Thirdly, in any case the allowance for depreciation is not to exceed a sum equal to three per centum of the nominal capital of the company, and, if the capital is increased, still the allowance is not to exceed £42,000.

Fourthly, the profits upon which commission is to be paid are to be ascertained from the auditors' certificates. The reference clearly is to the company's annual accounts and balance sheets, including the profit and loss account, in which the allowance for depreciation, if any, would appear.

The profits being thus ascertained, the commission is to be paid on the amount so ascertained, subject to the directions contained in the clause itself.

The appellant contends that this is the true construction. The respondents contend that if any allowance for depreciation is made in their balance sheet for any particular year, they are entitled, irrespective of the actual amount so allowed, to deduct a sum equal to three per centum of the nominal capital. If that is the meaning, it could be expressed in as many words as I have just used, and it is difficult to imagine why the parties should have wrapped up their meaning in the mass of verbiage I have thought it necessary to quote.

The respondents rely on the words "shall be entitled to deduct therefor"—"therefor" means "in respect of it," that is, "in respect of depreciation allowed in the balance sheet"—a "sum equivalent to three pounds per centum on the nominal capital of the company but not exceeding £42,000."

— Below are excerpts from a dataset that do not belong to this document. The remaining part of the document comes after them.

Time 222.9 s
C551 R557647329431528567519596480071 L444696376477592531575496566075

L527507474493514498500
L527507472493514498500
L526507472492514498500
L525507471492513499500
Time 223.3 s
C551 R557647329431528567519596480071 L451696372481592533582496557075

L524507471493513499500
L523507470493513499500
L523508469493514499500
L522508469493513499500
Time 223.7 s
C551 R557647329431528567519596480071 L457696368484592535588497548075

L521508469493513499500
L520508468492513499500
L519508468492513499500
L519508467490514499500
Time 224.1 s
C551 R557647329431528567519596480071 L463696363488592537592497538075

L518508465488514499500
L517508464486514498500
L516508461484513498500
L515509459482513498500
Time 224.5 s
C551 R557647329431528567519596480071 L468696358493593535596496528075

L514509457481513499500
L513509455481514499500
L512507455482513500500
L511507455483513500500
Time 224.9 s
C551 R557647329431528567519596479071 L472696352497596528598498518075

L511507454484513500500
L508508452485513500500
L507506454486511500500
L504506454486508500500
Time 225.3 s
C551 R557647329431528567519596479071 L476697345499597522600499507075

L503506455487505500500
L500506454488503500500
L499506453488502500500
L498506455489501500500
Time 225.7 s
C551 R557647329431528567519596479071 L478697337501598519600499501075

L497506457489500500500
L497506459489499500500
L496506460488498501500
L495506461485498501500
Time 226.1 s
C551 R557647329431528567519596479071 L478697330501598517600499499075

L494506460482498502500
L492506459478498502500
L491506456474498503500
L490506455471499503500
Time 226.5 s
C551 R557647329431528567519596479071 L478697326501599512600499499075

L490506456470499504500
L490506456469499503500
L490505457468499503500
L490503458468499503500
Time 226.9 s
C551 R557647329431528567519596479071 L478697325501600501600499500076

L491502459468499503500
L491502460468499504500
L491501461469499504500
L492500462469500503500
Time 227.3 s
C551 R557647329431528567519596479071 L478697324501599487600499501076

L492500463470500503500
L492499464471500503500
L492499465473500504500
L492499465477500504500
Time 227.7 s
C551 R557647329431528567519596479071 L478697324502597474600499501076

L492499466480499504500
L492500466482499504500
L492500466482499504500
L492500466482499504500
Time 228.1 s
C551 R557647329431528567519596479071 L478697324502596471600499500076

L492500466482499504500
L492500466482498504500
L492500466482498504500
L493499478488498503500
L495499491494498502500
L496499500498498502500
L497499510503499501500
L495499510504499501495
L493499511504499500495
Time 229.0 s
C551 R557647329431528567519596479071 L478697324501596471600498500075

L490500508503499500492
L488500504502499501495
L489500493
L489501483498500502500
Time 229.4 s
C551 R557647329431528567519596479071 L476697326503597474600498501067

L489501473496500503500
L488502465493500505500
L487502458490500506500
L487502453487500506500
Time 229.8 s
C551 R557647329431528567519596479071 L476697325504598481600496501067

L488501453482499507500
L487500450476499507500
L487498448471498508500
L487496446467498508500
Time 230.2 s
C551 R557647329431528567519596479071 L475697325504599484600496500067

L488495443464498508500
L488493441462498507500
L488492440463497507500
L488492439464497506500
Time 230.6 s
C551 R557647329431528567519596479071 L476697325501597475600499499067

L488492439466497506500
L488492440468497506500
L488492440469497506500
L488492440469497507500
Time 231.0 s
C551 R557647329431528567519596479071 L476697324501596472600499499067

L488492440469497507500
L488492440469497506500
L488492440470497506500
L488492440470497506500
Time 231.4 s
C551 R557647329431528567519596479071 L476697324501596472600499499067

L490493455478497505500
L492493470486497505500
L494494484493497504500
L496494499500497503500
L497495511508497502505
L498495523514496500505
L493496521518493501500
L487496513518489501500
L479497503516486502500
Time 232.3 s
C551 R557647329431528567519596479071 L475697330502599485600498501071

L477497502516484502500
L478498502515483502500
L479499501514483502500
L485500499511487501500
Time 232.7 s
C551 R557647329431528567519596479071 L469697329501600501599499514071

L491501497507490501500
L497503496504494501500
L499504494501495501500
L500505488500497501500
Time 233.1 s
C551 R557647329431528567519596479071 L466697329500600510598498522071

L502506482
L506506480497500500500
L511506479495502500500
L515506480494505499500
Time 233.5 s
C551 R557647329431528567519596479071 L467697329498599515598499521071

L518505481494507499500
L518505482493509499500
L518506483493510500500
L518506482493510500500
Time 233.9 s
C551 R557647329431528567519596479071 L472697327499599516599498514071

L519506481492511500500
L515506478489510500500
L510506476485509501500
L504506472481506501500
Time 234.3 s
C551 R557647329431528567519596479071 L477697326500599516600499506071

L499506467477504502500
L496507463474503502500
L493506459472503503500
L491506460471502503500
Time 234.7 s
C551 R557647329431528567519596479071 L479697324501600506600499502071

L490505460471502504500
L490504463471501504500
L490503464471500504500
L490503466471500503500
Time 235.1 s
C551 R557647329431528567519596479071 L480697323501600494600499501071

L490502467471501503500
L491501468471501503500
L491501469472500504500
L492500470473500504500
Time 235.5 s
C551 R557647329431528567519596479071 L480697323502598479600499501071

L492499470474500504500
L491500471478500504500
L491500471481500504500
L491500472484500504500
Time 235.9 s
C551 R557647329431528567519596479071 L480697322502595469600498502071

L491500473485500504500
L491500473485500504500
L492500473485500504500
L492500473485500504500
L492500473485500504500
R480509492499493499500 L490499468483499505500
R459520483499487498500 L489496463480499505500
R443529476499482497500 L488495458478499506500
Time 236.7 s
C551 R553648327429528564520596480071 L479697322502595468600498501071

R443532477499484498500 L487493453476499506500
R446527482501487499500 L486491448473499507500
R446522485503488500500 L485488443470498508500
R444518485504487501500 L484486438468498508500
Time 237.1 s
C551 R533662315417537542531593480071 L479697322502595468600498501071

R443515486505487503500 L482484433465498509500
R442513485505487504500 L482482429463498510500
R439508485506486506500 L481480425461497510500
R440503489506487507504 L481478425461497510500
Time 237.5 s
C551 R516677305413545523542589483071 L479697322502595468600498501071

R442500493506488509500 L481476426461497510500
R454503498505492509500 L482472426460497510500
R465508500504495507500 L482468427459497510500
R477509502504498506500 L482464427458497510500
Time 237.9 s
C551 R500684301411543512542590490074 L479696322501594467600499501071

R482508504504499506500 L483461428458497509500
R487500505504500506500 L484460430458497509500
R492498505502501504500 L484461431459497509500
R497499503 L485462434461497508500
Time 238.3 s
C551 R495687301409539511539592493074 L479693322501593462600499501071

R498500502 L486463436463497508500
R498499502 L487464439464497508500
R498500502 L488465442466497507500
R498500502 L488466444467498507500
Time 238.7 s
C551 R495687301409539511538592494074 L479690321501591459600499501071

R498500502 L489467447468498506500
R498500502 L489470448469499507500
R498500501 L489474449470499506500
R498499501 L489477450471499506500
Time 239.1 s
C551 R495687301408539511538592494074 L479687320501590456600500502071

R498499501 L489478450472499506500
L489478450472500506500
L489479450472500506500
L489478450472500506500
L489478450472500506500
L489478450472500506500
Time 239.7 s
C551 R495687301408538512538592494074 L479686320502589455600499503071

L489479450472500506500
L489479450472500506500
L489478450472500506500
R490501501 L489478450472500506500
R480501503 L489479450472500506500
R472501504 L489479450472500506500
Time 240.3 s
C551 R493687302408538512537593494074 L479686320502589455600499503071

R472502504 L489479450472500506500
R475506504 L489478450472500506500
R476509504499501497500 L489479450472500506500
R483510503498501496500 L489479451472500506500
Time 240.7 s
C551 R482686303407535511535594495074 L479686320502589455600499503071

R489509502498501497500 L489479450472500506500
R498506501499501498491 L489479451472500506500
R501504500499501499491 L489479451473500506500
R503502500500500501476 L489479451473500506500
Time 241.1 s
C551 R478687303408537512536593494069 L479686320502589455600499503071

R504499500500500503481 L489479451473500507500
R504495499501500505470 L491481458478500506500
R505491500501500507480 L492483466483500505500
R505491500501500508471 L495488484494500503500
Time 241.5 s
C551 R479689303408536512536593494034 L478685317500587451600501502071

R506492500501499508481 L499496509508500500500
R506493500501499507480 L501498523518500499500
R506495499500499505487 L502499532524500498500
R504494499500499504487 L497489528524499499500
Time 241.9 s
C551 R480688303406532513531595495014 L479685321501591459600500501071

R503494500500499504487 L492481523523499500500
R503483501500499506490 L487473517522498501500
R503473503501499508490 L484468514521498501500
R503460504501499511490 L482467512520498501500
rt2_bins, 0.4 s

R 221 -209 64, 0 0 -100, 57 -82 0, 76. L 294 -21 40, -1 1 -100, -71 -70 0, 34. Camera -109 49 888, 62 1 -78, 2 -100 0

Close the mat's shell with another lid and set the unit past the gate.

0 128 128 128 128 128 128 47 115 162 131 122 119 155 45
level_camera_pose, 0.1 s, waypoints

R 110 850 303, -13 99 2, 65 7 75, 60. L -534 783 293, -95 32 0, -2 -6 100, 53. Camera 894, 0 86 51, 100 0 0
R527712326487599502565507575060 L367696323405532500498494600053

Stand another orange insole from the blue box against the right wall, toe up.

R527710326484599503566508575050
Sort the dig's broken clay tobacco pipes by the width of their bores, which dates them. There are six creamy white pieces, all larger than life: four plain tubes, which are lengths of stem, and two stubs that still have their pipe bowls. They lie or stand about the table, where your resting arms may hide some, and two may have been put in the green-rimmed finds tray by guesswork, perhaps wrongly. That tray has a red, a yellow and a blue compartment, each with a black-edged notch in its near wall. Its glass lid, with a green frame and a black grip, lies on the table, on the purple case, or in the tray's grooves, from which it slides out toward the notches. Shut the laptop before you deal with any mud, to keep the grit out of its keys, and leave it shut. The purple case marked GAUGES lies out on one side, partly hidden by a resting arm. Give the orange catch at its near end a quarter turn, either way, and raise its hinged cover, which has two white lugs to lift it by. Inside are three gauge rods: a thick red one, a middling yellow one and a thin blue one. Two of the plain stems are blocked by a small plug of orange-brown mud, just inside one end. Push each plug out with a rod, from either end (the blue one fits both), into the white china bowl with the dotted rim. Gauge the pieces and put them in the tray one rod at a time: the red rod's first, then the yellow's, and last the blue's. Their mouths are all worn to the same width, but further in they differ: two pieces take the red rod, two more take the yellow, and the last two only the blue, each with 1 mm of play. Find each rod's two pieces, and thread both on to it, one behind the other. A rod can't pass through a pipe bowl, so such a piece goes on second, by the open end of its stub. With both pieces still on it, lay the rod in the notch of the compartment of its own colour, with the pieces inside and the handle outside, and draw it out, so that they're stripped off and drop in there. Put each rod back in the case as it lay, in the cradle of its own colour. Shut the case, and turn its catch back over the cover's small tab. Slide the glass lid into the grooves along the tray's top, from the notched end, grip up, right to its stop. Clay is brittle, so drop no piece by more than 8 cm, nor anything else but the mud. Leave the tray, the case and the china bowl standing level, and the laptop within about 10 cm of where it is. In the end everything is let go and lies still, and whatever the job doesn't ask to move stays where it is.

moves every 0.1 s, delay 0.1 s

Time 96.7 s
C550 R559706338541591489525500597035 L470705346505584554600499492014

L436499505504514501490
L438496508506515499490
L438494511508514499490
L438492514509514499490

If these words stood alone, they might bear the interpretation put upon them by the respondents. But, when they are read as creating a conditional exception to the rule that nothing shall be deducted for depreciation, I think that is not even the primâ facie meaning to be given to them. The stipulation is in substance this, that there shall be no deduction for depreciation unless an allowance for depreciation is made in the balance sheet. If there is, the company may make a deduction not exceeding (however large the allowance may be) £42,000, and not exceeding three per centum of the nominal capital if that is less than £1,400,000.

The words "equivalent to" indicate that the amount is to be arrived at by a calculation of which the basis is the amount of the nominal capital for the time being. But to read these words as authorizing a fixed amount of deduction, irrespective of, and opposed to, the truth, is inconsistent with the rest of the document, particularly that portion of it which provides that the commission is to be payable on the profits as ascertained by the auditors' certificates, which would necessarily show the profits after deducting the real depreciation as actually estimated, and not an arbitrary sum regardless of the truth.

I agree therefore with the conclusion at which McMillan J. arrived, and with which Burnside J. in the Full Court concurred. The words, in my judgment, denote a maximum and not a fixed and unvarying amount.

For these reasons I think that the appeal should be allowed.

Barton J.

I am of the same opinion. I felt some doubt at first, but after closely considering the reasons given by McMillan J. for his judgment, I think they fully justify the conclusion to which he came, irrespective of the reasons which have just been stated.

O'Connor J.

I agree in thinking that the reasoning of McMillan J. is conclusive.

Appeal allowed. Order appealed from discharged. Appeal from McMillan J. dismissed with costs, and his judgment restored. Respondent to pay the costs of this appeal.

Solicitors, for the appellant, Lawson & Jurdine for James & Darbyshire, Perth.

Solicitors, for the respondents, Blake & Riggall for Stone & Burt, Perth.